Monday, February 23, 2004

Why Kerry is in Trouble in 2004

yes, kerry did serve in 'Nam, which is something bush never did. yes, he actually served well, and did his job for his country...but he has been all downhill since. check out the carnage from the best of the web today.

Monday, February 23, 2004 3:29 p.m. EST

The Emperor's New Uniform
"I'd like to know what it is Republicans who didn't serve in Vietnam have against those of us who did," John Kerry said in a statement over the weekend. He even wrote a letter to President Bush:

Over the last week, you and your campaign have initiated a widespread attack on my service in Vietnam, my decision to speak out to end that war, and my commitment to the defense of this nation. Just today, Saxby Chambliss--a man elected to the US Senate on the back of one of the most despicable campaigns ever conducted against Max Cleland, a true American Hero--was carrying this attack for you.

Hey, did you know that John Kerry served in Vietnam?

What's going on here? Well, for one thing, as we've said before, John Kerry is awfully thin-skinned. As the Associated Press points out, what Chambliss said is that Kerry has a "32-year history of voting to cut defense programs and cut defense systems."

This overstates the case slightly, since Kerry didn't actually go to Congress until 1985 (before that, he was an antiwar activist, district attorney and Michael Dukakis's lieutenant governor), so he's been in a position to vote against defense for only 19 years.
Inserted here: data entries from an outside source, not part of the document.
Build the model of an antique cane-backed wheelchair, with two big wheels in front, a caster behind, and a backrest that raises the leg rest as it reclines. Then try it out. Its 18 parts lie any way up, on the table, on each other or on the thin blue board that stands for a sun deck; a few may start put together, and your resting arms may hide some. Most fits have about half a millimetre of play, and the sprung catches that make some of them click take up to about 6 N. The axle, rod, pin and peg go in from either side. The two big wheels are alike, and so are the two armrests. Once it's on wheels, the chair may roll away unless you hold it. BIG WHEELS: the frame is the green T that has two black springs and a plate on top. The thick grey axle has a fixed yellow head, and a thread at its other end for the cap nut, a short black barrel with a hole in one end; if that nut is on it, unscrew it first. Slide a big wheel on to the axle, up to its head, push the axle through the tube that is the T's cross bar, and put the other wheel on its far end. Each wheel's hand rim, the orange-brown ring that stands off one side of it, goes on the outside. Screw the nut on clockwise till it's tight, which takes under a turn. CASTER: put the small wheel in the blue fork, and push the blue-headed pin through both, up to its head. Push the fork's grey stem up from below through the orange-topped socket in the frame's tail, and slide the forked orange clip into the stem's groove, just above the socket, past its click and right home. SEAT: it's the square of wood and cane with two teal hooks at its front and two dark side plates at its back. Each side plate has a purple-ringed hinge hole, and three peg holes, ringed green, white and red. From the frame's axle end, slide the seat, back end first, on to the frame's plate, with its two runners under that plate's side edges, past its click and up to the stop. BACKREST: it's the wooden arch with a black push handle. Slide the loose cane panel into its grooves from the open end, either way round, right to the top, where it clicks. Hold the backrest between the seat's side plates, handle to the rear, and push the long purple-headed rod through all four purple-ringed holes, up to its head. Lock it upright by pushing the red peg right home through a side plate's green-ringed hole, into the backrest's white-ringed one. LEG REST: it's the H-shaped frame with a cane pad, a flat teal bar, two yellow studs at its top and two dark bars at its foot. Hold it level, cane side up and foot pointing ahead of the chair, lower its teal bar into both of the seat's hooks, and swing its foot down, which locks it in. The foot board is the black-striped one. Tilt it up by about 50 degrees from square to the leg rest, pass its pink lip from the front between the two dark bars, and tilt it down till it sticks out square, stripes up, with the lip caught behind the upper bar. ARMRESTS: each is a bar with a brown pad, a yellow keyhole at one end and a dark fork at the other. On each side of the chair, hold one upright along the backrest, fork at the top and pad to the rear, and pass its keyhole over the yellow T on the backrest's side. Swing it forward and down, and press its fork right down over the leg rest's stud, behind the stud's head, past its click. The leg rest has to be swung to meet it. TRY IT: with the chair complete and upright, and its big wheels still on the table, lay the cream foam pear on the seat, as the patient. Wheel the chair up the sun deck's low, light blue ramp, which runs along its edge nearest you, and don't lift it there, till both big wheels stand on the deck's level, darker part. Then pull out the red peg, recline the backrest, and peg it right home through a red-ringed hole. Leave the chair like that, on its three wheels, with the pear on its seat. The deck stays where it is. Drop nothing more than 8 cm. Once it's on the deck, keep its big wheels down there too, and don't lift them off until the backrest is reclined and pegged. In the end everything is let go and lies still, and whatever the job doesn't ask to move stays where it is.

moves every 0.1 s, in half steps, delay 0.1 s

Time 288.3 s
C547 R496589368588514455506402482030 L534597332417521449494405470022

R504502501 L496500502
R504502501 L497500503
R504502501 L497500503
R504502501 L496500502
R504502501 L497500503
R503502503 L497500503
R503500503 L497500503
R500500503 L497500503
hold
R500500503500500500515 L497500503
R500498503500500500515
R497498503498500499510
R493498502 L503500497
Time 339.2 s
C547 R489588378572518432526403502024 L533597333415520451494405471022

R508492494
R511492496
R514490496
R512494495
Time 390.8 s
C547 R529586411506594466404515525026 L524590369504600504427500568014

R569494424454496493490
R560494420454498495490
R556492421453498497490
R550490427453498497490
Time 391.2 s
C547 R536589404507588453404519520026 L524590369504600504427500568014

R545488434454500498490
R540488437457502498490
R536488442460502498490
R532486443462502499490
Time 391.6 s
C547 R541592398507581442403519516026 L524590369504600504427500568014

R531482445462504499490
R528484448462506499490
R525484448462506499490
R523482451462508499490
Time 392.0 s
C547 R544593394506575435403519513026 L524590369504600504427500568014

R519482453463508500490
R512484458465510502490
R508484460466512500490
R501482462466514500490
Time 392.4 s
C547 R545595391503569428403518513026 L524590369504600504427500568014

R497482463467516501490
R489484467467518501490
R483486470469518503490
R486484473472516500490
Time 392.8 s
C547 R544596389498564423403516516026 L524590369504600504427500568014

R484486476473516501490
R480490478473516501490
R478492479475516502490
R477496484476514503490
But as Joshua Muravchik points out in today's Washington Post, Chambliss is otherwise on target:

The litany of weapons systems that Kerry opposed included conventional as well as nuclear equipment: the B-1 bomber, the B-2, the F-15, the F-14A, the F-14D, the AH-64 Apache helicopter, the AV-8B Harrier jet, the Patriot missile, the Aegis air-defense cruiser and the Trident missile. And he sought to reduce procurement of the M1 Abrams tank, the Bradley Fighting Vehicle, the Tomahawk cruise missile and the F-16 jet. Time and again, Kerry fought against what he called "the military-industrial corporate welfare complex that has relentlessly chewed up taxpayers' dollars."

Kerry also backed communists in Central America. "I see an enormous haughtiness in the United States trying to tell them what to do," the haughty, French-looking Massachusetts Democrat, who by the way served in Vietnam, said of Ronald Reagan's Nicaragua policy--which, despite the efforts of Kerry and other congressional Democrats, produced free elections in 1990. He voted against the liberation of Kuwait and has been all over the map about the liberation of Iraq.

So no wonder Kerry would rather talk about his Vietnam service, which ended in 1969, than about anything he's done during the intervening 35 years.

There's something else going on as well. Kerry, remember, is still running for the Democratic nomination, and he is playing to his party base, which has bought into a self-defeating mythology, according to which any Republican criticism of a Democrat's national-defense record amounts to questioning the latter's patriotism, and this GOP approach works only because Democrats don't "fight back."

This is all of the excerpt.